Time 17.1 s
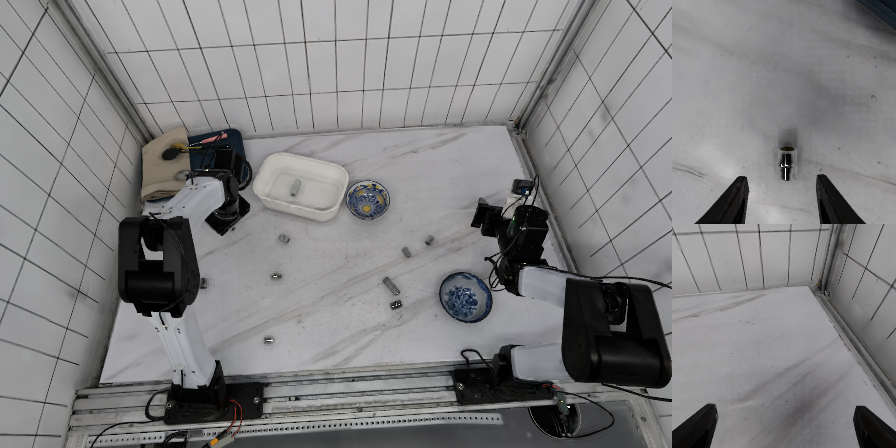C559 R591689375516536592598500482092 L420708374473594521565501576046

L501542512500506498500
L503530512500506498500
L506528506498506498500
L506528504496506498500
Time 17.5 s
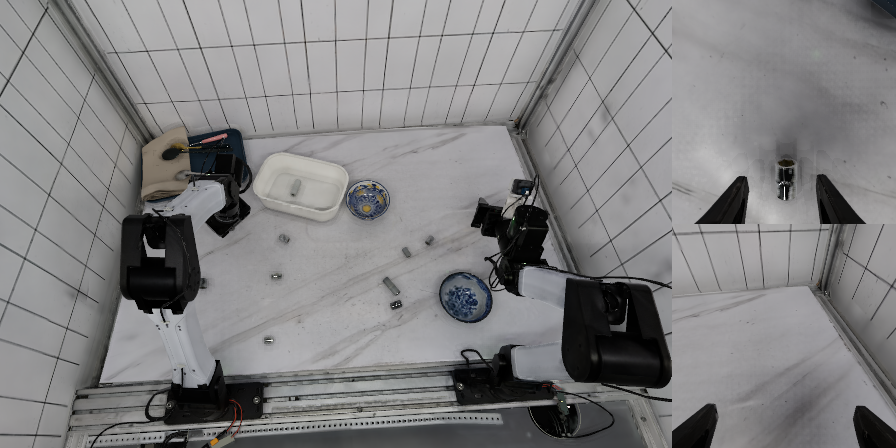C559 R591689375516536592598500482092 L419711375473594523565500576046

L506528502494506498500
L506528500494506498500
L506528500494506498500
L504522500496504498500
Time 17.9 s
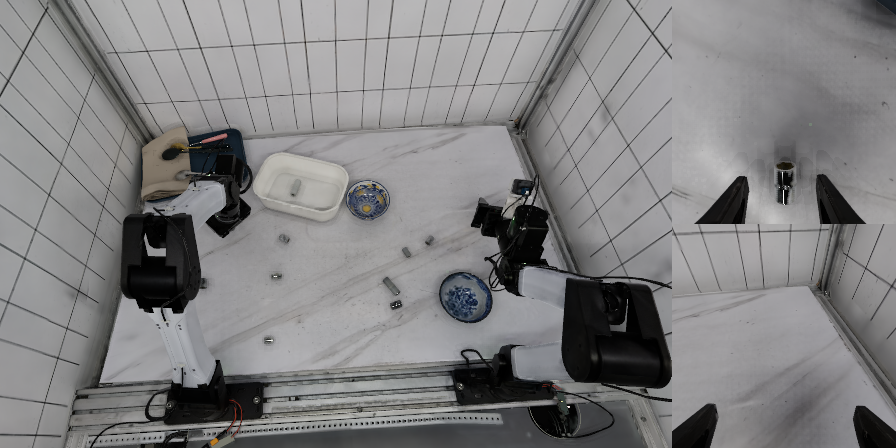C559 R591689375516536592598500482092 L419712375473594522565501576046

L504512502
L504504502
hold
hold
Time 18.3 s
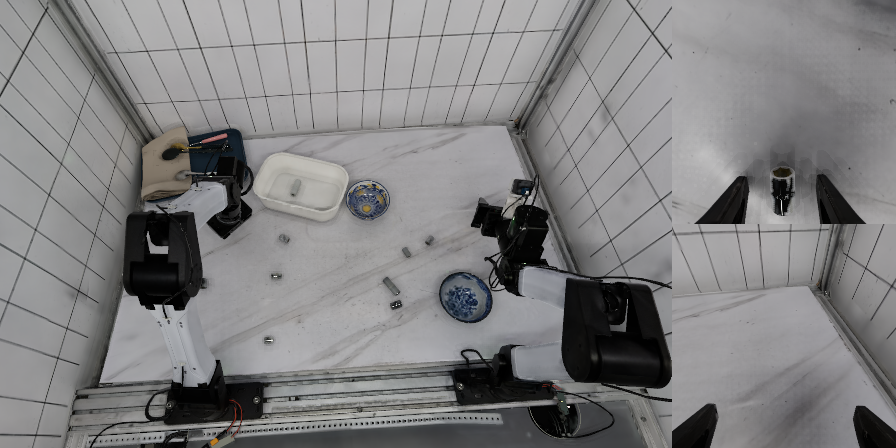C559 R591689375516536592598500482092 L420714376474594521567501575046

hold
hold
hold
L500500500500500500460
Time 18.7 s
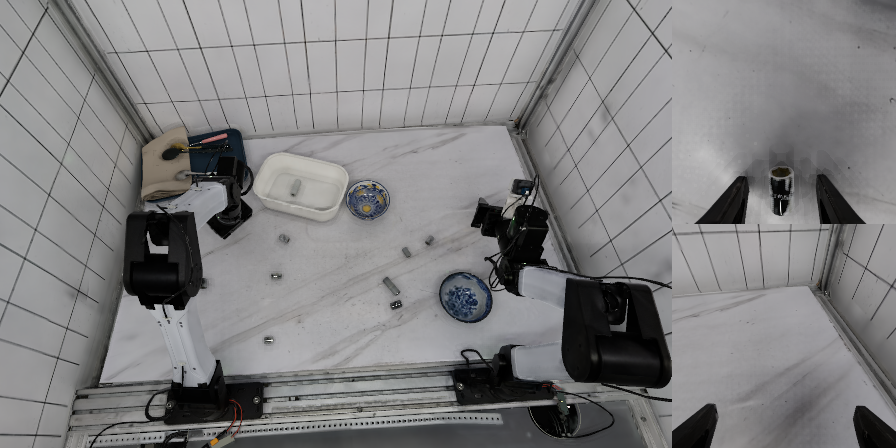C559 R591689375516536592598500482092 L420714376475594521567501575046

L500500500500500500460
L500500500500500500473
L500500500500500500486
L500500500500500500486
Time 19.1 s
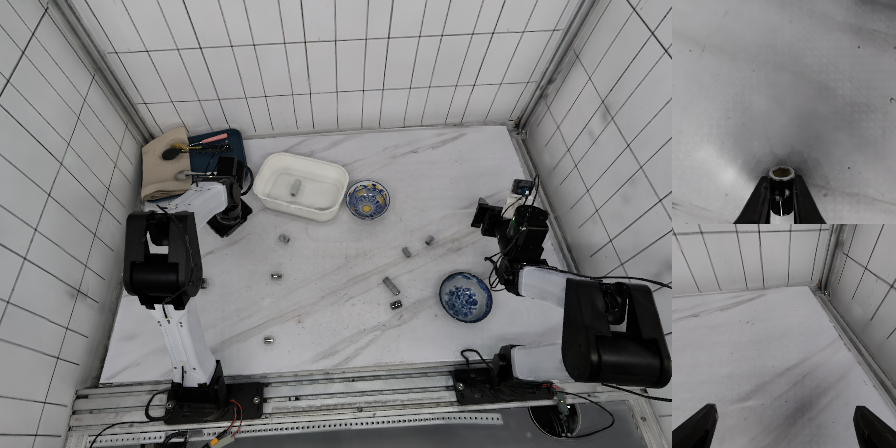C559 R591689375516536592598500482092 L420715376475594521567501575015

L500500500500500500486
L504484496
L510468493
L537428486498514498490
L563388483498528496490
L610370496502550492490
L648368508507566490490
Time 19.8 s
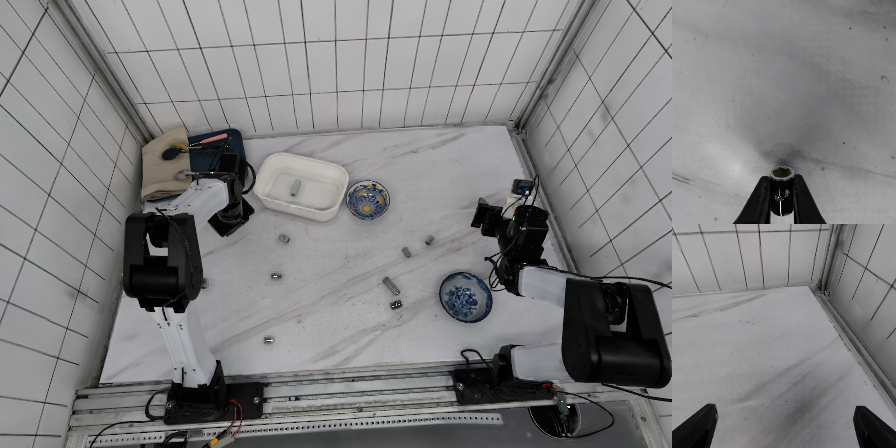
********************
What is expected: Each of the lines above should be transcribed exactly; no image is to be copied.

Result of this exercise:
Time 17.1 s
C559 R591689375516536592598500482092 L420708374473594521565501576046

L501542512500506498500
L503530512500506498500
L506528506498506498500
L506528504496506498500
Time 17.5 s
C559 R591689375516536592598500482092 L419711375473594523565500576046

L506528502494506498500
L506528500494506498500
L506528500494506498500
L504522500496504498500
Time 17.9 s
C559 R591689375516536592598500482092 L419712375473594522565501576046

L504512502
L504504502
hold
hold
Time 18.3 s
C559 R591689375516536592598500482092 L420714376474594521567501575046

hold
hold
hold
L500500500500500500460
Time 18.7 s
C559 R591689375516536592598500482092 L420714376475594521567501575046

L500500500500500500460
L500500500500500500473
L500500500500500500486
L500500500500500500486
Time 19.1 s
C559 R591689375516536592598500482092 L420715376475594521567501575015

L500500500500500500486
L504484496
L510468493
L537428486498514498490
L563388483498528496490
L610370496502550492490
L648368508507566490490
Time 19.8 s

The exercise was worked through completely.